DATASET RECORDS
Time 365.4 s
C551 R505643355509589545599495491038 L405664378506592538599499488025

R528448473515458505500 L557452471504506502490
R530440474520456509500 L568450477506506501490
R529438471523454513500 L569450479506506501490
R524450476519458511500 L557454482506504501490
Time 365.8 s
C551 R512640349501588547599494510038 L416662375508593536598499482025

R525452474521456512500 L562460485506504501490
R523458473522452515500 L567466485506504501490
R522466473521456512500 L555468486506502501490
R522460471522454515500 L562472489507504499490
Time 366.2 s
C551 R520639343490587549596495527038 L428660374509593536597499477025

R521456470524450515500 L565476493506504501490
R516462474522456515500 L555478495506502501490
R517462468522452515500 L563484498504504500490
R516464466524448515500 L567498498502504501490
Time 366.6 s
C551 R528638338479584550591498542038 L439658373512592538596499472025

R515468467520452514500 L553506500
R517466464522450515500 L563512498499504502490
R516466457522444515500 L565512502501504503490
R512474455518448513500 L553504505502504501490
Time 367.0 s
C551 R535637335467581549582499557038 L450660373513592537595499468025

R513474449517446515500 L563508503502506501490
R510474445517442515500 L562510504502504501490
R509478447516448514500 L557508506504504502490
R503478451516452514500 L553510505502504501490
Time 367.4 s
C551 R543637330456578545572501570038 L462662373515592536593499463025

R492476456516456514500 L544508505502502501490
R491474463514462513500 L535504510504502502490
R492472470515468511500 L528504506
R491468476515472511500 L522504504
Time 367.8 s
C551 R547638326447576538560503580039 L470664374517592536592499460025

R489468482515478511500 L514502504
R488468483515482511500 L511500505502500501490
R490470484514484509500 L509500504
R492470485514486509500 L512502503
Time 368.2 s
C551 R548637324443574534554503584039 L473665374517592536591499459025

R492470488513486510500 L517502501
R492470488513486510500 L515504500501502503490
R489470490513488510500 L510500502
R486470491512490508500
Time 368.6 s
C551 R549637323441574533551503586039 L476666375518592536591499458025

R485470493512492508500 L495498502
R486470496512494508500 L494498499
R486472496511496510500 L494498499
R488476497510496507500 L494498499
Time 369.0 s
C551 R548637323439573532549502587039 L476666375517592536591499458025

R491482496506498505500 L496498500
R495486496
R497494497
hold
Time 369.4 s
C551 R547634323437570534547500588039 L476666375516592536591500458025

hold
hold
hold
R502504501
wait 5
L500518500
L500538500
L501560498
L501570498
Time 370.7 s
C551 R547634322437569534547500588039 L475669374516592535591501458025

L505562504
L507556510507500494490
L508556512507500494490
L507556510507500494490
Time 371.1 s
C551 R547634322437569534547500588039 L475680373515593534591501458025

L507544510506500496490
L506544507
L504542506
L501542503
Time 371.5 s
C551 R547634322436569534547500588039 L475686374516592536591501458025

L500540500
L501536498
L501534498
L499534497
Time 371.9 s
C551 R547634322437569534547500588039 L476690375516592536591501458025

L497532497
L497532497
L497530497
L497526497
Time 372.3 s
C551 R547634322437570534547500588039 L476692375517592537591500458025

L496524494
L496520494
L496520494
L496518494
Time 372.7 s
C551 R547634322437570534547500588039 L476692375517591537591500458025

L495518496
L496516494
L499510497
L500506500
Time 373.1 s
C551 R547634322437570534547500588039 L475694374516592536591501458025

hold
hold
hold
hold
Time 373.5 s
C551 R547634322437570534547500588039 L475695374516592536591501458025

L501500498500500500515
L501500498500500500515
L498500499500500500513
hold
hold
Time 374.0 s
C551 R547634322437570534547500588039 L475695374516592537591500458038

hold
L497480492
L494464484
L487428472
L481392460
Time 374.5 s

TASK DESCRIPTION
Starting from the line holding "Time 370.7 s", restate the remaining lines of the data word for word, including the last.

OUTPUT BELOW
Time 370.7 s
C551 R547634322437569534547500588039 L475669374516592535591501458025

L505562504
L507556510507500494490
L508556512507500494490
L507556510507500494490
Time 371.1 s
C551 R547634322437569534547500588039 L475680373515593534591501458025

L507544510506500496490
L506544507
L504542506
L501542503
Time 371.5 s
C551 R547634322436569534547500588039 L475686374516592536591501458025

L500540500
L501536498
L501534498
L499534497
Time 371.9 s
C551 R547634322437569534547500588039 L476690375516592536591501458025

L497532497
L497532497
L497530497
L497526497
Time 372.3 s
C551 R547634322437570534547500588039 L476692375517592537591500458025

L496524494
L496520494
L496520494
L496518494
Time 372.7 s
C551 R547634322437570534547500588039 L476692375517591537591500458025

L495518496
L496516494
L499510497
L500506500
Time 373.1 s
C551 R547634322437570534547500588039 L475694374516592536591501458025

hold
hold
hold
hold
Time 373.5 s
C551 R547634322437570534547500588039 L475695374516592536591501458025

L501500498500500500515
L501500498500500500515
L498500499500500500513
hold
hold
Time 374.0 s
C551 R547634322437570534547500588039 L475695374516592537591500458038

hold
L497480492
L494464484
L487428472
L481392460
Time 374.5 s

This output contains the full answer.